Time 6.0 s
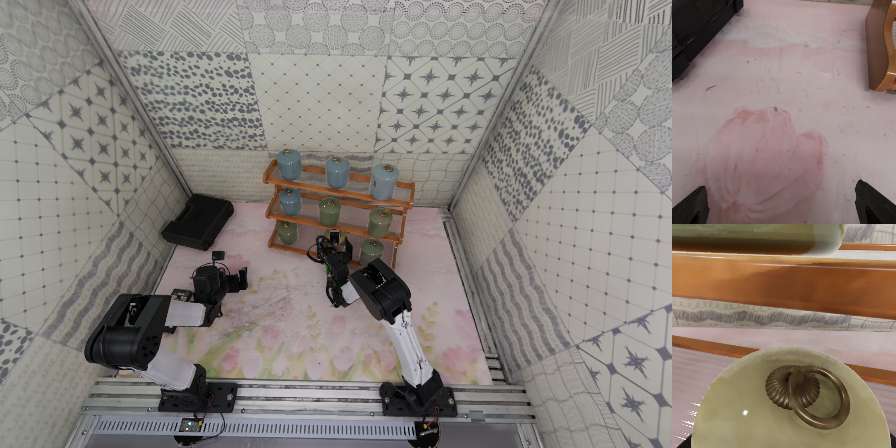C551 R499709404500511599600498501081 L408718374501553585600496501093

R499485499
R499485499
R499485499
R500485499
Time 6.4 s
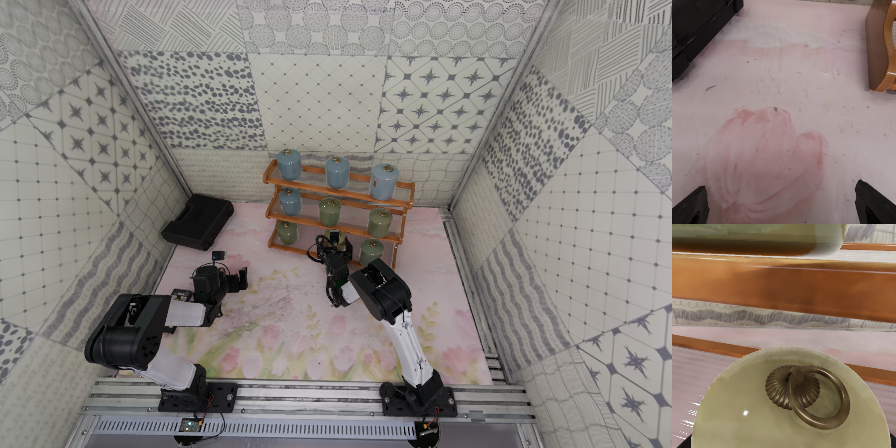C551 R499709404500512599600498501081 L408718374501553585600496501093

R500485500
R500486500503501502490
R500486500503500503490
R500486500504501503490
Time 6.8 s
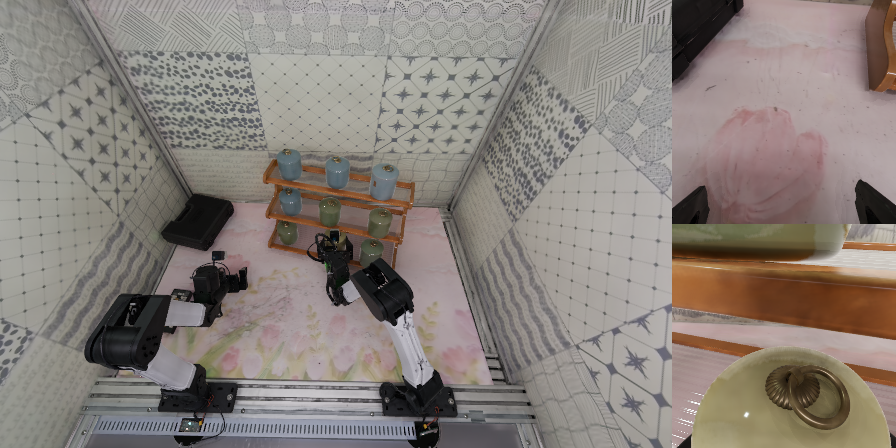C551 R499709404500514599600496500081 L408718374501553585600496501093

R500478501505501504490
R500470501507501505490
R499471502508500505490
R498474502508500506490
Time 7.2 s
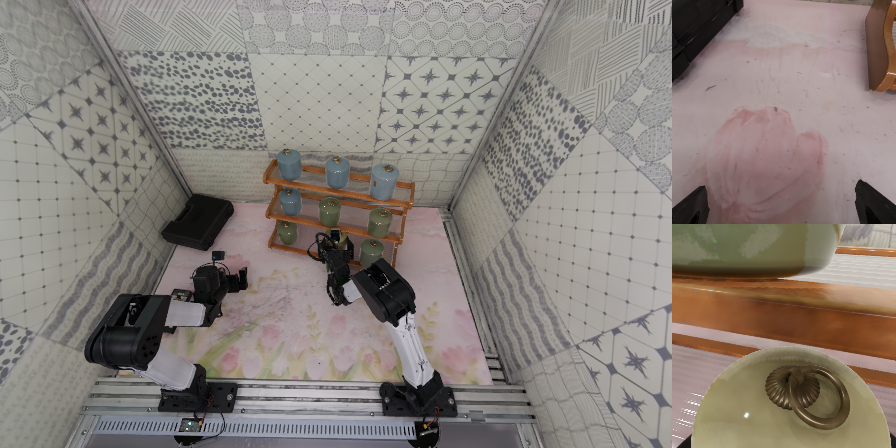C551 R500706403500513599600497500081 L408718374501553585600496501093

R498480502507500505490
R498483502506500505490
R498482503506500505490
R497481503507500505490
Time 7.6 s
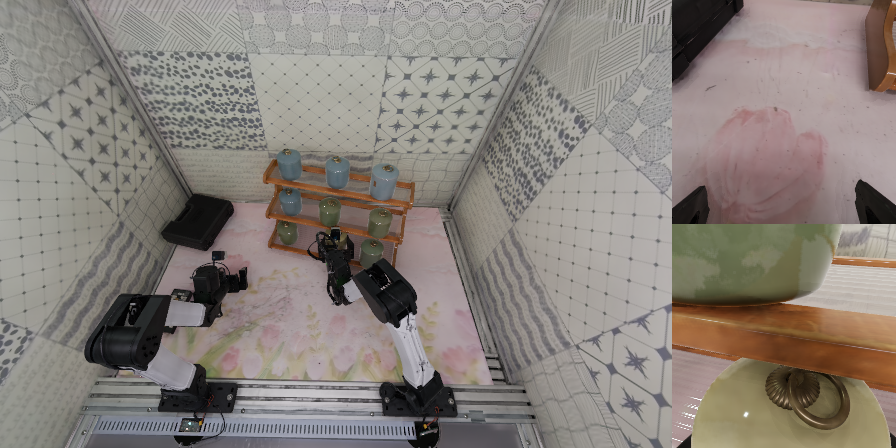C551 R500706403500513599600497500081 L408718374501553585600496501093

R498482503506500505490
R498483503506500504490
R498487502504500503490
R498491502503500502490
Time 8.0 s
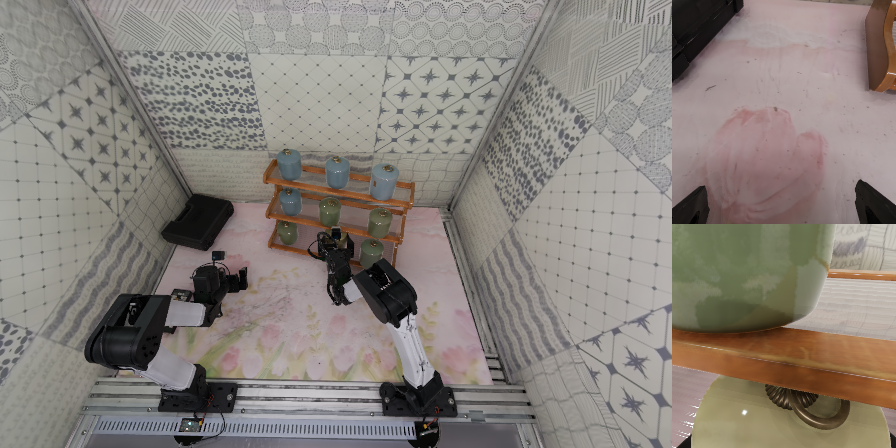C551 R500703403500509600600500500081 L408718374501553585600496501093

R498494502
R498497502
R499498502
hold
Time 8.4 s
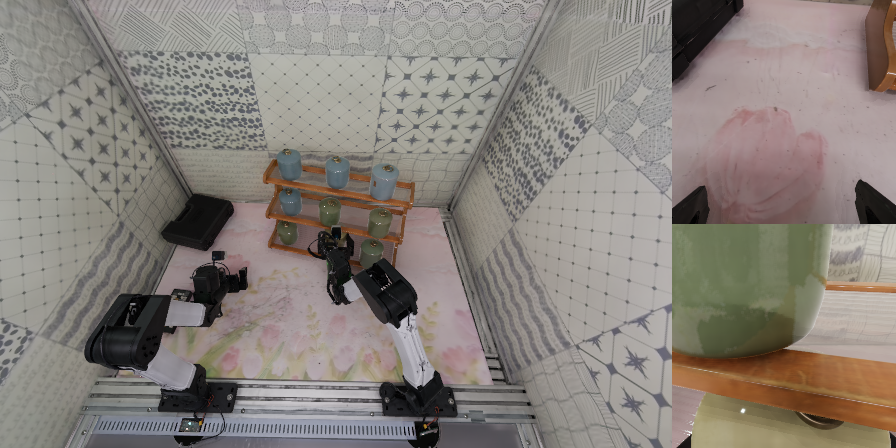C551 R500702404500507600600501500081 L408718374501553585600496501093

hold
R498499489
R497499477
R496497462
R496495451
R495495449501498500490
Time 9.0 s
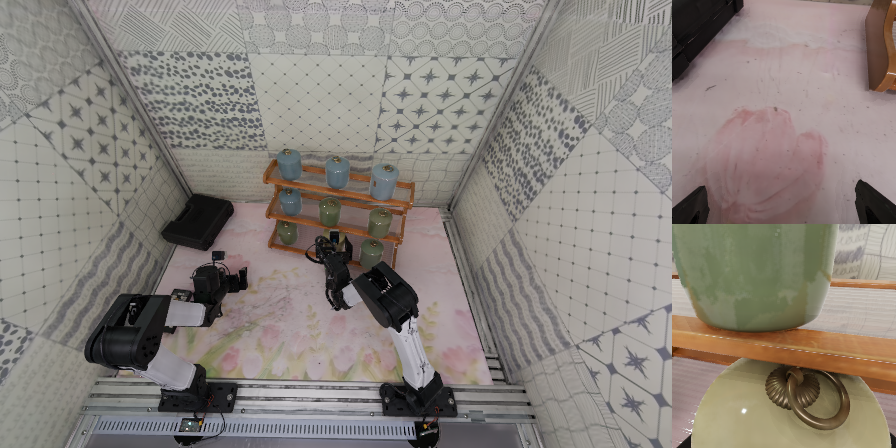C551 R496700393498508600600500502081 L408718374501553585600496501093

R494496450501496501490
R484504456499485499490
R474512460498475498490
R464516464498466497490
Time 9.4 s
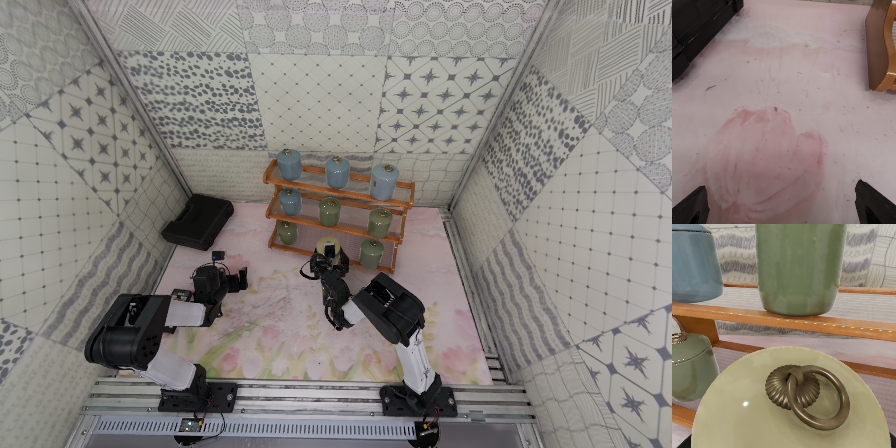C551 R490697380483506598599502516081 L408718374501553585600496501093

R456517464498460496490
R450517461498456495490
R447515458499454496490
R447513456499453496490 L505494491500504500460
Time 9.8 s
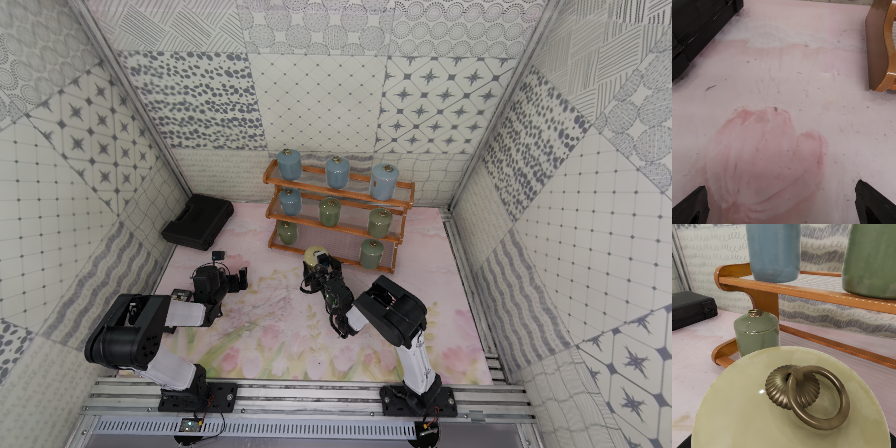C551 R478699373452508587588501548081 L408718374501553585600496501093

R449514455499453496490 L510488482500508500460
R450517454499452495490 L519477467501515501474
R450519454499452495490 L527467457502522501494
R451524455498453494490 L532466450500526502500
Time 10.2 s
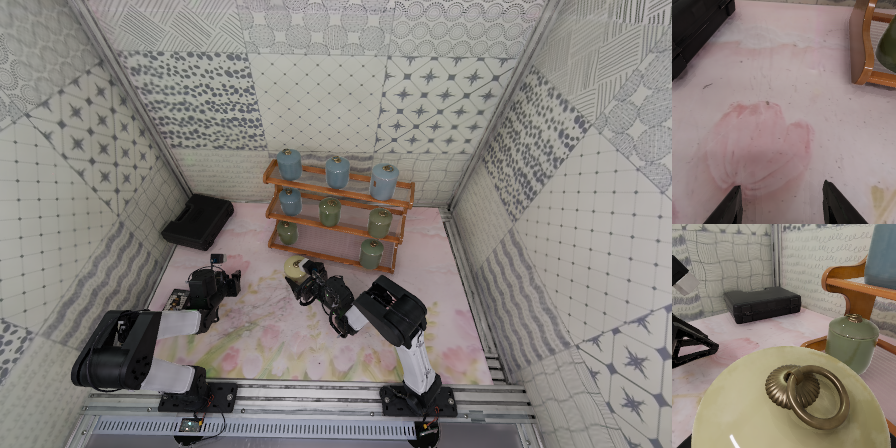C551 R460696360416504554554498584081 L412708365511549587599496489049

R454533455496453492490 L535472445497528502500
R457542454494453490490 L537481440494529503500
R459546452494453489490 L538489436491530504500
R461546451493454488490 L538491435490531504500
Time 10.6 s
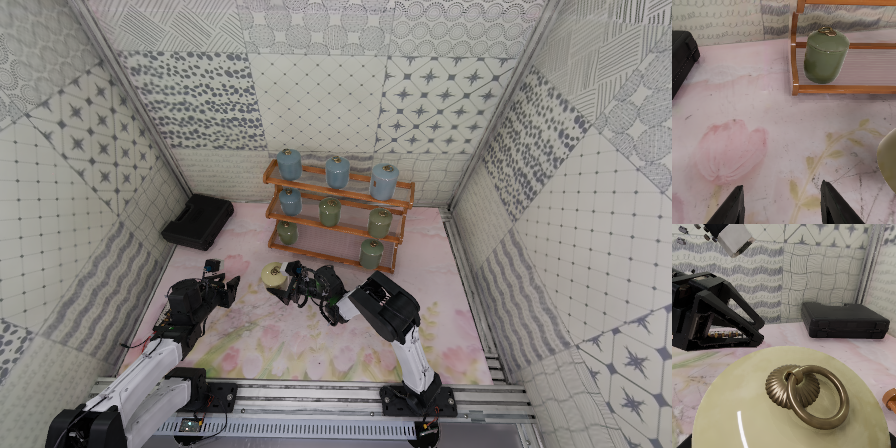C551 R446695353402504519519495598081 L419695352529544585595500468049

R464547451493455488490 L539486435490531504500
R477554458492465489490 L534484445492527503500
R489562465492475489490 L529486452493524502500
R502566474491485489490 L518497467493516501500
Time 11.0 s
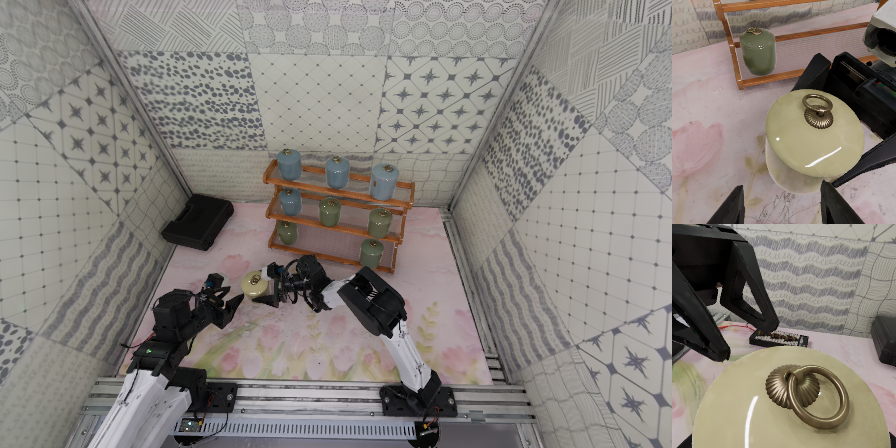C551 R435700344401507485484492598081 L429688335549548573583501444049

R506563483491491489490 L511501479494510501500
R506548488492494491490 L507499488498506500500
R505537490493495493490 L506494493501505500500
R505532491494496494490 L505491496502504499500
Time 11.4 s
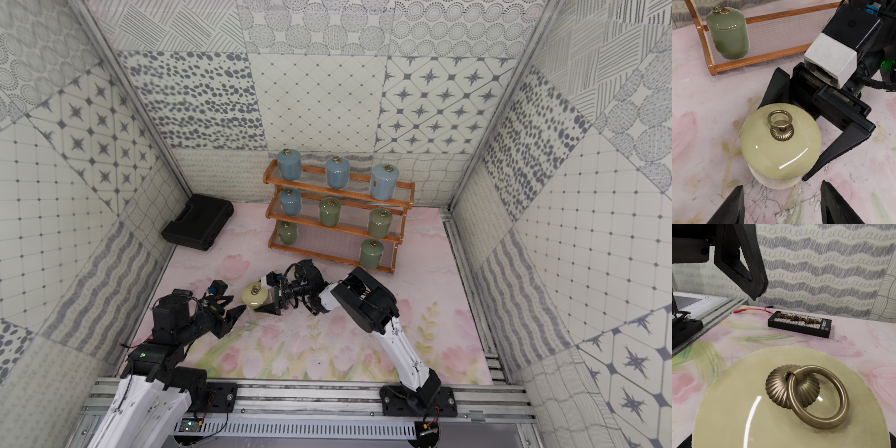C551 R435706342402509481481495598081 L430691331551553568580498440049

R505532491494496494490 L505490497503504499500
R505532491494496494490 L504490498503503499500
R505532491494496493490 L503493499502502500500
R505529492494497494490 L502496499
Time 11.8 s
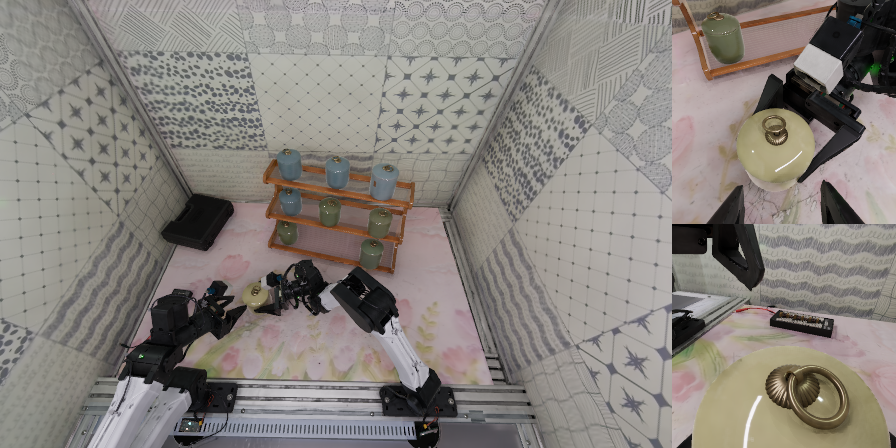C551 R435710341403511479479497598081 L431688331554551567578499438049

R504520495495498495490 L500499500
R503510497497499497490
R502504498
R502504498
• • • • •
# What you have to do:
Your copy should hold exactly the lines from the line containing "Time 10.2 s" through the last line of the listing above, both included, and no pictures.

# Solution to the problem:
Time 10.2 s
C551 R460696360416504554554498584081 L412708365511549587599496489049

R454533455496453492490 L535472445497528502500
R457542454494453490490 L537481440494529503500
R459546452494453489490 L538489436491530504500
R461546451493454488490 L538491435490531504500
Time 10.6 s
C551 R446695353402504519519495598081 L419695352529544585595500468049

R464547451493455488490 L539486435490531504500
R477554458492465489490 L534484445492527503500
R489562465492475489490 L529486452493524502500
R502566474491485489490 L518497467493516501500
Time 11.0 s
C551 R435700344401507485484492598081 L429688335549548573583501444049

R506563483491491489490 L511501479494510501500
R506548488492494491490 L507499488498506500500
R505537490493495493490 L506494493501505500500
R505532491494496494490 L505491496502504499500
Time 11.4 s
C551 R435706342402509481481495598081 L430691331551553568580498440049

R505532491494496494490 L505490497503504499500
R505532491494496494490 L504490498503503499500
R505532491494496493490 L503493499502502500500
R505529492494497494490 L502496499
Time 11.8 s
C551 R435710341403511479479497598081 L431688331554551567578499438049

R504520495495498495490 L500499500
R503510497497499497490
R502504498
R502504498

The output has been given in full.